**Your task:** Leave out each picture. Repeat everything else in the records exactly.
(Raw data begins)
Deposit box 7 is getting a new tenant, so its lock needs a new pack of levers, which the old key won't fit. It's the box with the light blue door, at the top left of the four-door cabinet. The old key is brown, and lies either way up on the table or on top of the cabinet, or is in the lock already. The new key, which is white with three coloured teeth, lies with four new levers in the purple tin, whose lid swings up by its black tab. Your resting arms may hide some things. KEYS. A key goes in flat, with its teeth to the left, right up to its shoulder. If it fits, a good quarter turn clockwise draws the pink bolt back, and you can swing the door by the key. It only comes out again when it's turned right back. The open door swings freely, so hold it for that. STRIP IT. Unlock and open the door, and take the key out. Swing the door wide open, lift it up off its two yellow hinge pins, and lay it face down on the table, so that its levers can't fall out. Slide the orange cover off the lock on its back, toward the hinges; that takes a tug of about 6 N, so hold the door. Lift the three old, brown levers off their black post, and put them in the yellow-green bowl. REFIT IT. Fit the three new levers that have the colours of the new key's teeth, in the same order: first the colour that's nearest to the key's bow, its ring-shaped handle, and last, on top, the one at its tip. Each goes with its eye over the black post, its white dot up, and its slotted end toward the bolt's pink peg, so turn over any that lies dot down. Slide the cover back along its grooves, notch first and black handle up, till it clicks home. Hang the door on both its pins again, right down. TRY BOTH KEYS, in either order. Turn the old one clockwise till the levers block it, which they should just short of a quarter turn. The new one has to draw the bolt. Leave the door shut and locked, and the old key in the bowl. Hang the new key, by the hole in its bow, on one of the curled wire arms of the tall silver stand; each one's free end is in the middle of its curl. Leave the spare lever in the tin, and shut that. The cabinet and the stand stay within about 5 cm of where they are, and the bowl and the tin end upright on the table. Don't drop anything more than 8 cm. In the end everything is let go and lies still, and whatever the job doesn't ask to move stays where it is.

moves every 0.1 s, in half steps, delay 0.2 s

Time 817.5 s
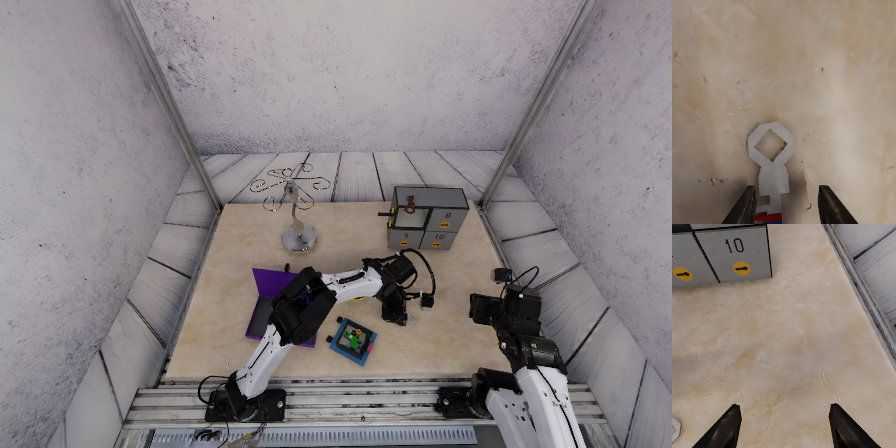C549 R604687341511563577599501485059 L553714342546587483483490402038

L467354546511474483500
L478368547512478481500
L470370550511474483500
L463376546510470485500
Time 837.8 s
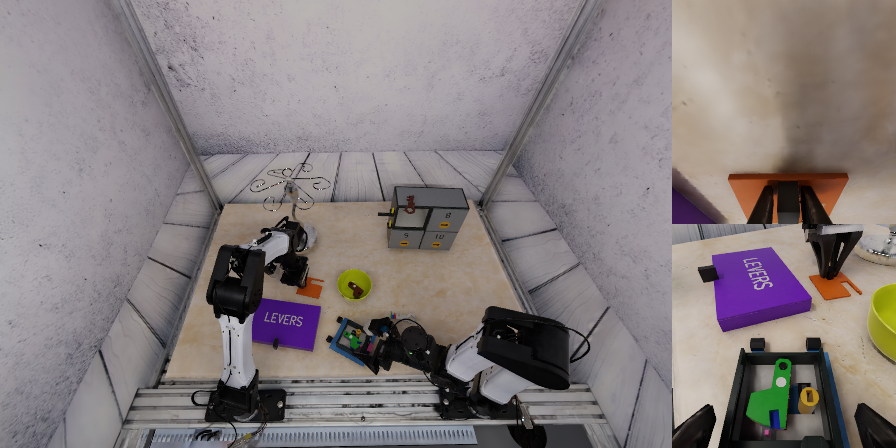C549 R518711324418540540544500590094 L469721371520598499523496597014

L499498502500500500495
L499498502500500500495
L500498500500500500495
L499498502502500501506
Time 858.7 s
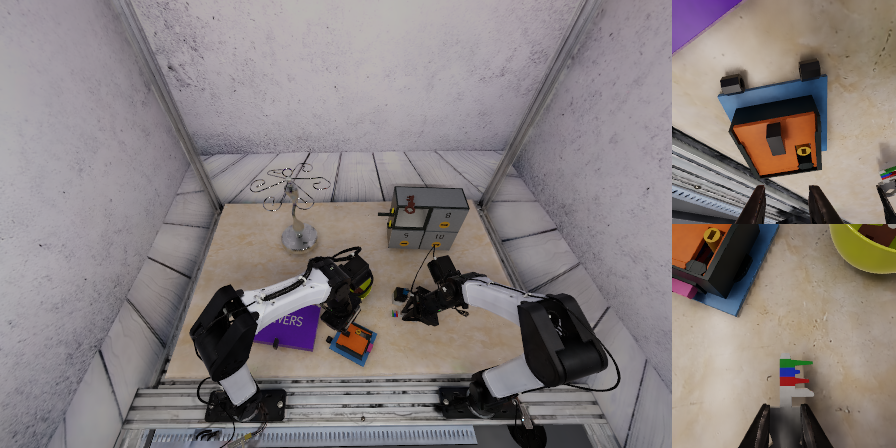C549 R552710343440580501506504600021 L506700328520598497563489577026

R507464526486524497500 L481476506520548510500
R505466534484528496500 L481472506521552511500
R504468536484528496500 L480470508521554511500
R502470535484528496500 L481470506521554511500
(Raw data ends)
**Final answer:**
Deposit box 7 is getting a new tenant, so its lock needs a new pack of levers, which the old key won't fit. It's the box with the light blue door, at the top left of the four-door cabinet. The old key is brown, and lies either way up on the table or on top of the cabinet, or is in the lock already. The new key, which is white with three coloured teeth, lies with four new levers in the purple tin, whose lid swings up by its black tab. Your resting arms may hide some things. KEYS. A key goes in flat, with its teeth to the left, right up to its shoulder. If it fits, a good quarter turn clockwise draws the pink bolt back, and you can swing the door by the key. It only comes out again when it's turned right back. The open door swings freely, so hold it for that. STRIP IT. Unlock and open the door, and take the key out. Swing the door wide open, lift it up off its two yellow hinge pins, and lay it face down on the table, so that its levers can't fall out. Slide the orange cover off the lock on its back, toward the hinges; that takes a tug of about 6 N, so hold the door. Lift the three old, brown levers off their black post, and put them in the yellow-green bowl. REFIT IT. Fit the three new levers that have the colours of the new key's teeth, in the same order: first the colour that's nearest to the key's bow, its ring-shaped handle, and last, on top, the one at its tip. Each goes with its eye over the black post, its white dot up, and its slotted end toward the bolt's pink peg, so turn over any that lies dot down. Slide the cover back along its grooves, notch first and black handle up, till it clicks home. Hang the door on both its pins again, right down. TRY BOTH KEYS, in either order. Turn the old one clockwise till the levers block it, which they should just short of a quarter turn. The new one has to draw the bolt. Leave the door shut and locked, and the old key in the bowl. Hang the new key, by the hole in its bow, on one of the curled wire arms of the tall silver stand; each one's free end is in the middle of its curl. Leave the spare lever in the tin, and shut that. The cabinet and the stand stay within about 5 cm of where they are, and the bowl and the tin end upright on the table. Don't drop anything more than 8 cm. In the end everything is let go and lies still, and whatever the job doesn't ask to move stays where it is.

moves every 0.1 s, in half steps, delay 0.2 s

Time 817.5 s
C549 R604687341511563577599501485059 L553714342546587483483490402038

L467354546511474483500
L478368547512478481500
L470370550511474483500
L463376546510470485500
Time 837.8 s
C549 R518711324418540540544500590094 L469721371520598499523496597014

L499498502500500500495
L499498502500500500495
L500498500500500500495
L499498502502500501506
Time 858.7 s
C549 R552710343440580501506504600021 L506700328520598497563489577026

R507464526486524497500 L481476506520548510500
R505466534484528496500 L481472506521552511500
R504468536484528496500 L480470508521554511500
R502470535484528496500 L481470506521554511500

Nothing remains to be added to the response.